Justice, courage, moderation and belief that “wisdom comes from suffering” come from Homeric literature, the writings of Marcus Aurelius, Plato’s “Republic”, the King James Version of the bible, and the holy Koran. Fears emphasizes the transcendent impact of “Book of Exodus”, “Gospel of Mark”, and “Book of Job” as they become memes for moral belief.
In the “Book of Exodus” Fears notes the story of Moses and how Moses leads the Israelites out of slavery, a story repeated throughout history by the courage of moral leaders.
The “Gospel of Mark” tells the story of Jesus, the sins of man, and the redemptive powers of forgiveness, and justice.
The “Book of Job” symbolizes life as a struggle but, in struggle, one gains wisdom through faith in something greater than oneself.

FREE WILL VS. DETERMINISM
Fears draws from many cultures to explore “Books That Have Made History. He explains how the “Bhagavad Gita” identifies truth as a divine power and how stories like Gilgamesh and Beowulf suggest life is destiny, fated when one is born, while Aeschylus believes life is a matter of free will.
Plato posits duality of being with a mortal body and immortal soul. Religious and secular writings reinforce Plato’s concept of human duality.

PLATO’S BELIEF IN DUALITY-SEPARATE ENTITIES-BODY AND SOUL
The immortal soul is terribly and beautifully rendered in Dante’s “Divine Comedy”. Dante describes torments souls endure if mortal life is lived in sin, but offers belief in redemption.

DANTE’S INFERNO Dante describes torments souls endure if mortal life is lived in sin, but offers belief in redemption.
Buddhist belief in reincarnation offers a road to peace or continued struggle based on mortal life’s actions.

A Buddhist soul’s reincarnation may be as a beast if one’s former life is filled with sin. But as each new life approaches enlightenment, it is offered opportunity for peace without struggle in a spiritual life that requires no further incarnations.
Fears moves back and forth in history to identify some of the “Books That Can Change Your Life”. He jumps to the twentieth century to tell the story of Winston, the defeated hero in Orwell’s “1984”.
Fears explains how totalitarianism sucks struggle out of life but leaves dead bodies or soulless automatons in its wake.

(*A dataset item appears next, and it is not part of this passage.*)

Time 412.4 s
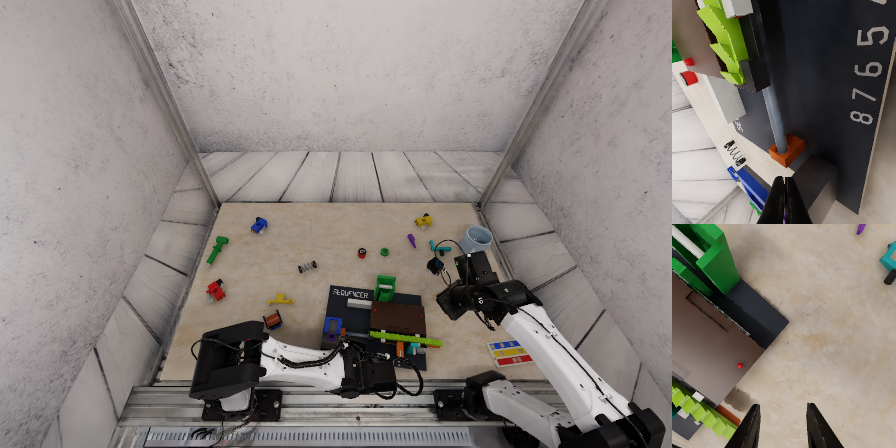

Fears notes how Stalin murders twenty million in a totalitarian system similar to what Orwell wrote about in the late 1940s.
Fears reinforces his argument by jumping back in history to tell the story of “The Prince”, Machiavelli’s masterpiece about totalitarian rule. Just as predicted in “The Prince”, Stalin lives to old age (lived to be 74, died in 1953) by following the rules set down in Machiavelli’s 16th century book. Stalin murders or imprisons any opposition to his rule. Stalin’s single minded objective is acquisition and retention of power. Stalin’s objectives are achieved through a police state that controls media, arbitrarily arrests citizens, and acts without moral conscience.

ALEKSANDR SOLZHENITSYN (1918-2008, RUSSIAN NOVELIST AND ESSAYIST)
Ironically, Fears notes that Solzhenitsyn returns to Russia and vilifies capitalist America for ignoring the plight of the poor by losing sight of its own values.

Fundamentally, one takes from Fears’ lectures that one must internalize morality and have the courage to follow truth regardless of its cost. This is a lesson for today in the face of an American President who cares little about truth and has no moral compass.
Stalin’s terror is revealed in Aleksandr Solzhenitsyn’s “The Gulag Archipelago”, published in 1973. Solzhenitsyn dies in 2008, near Moscow, at the age of 89.
This is only a smattering of the many books Fears talks about in his lectures.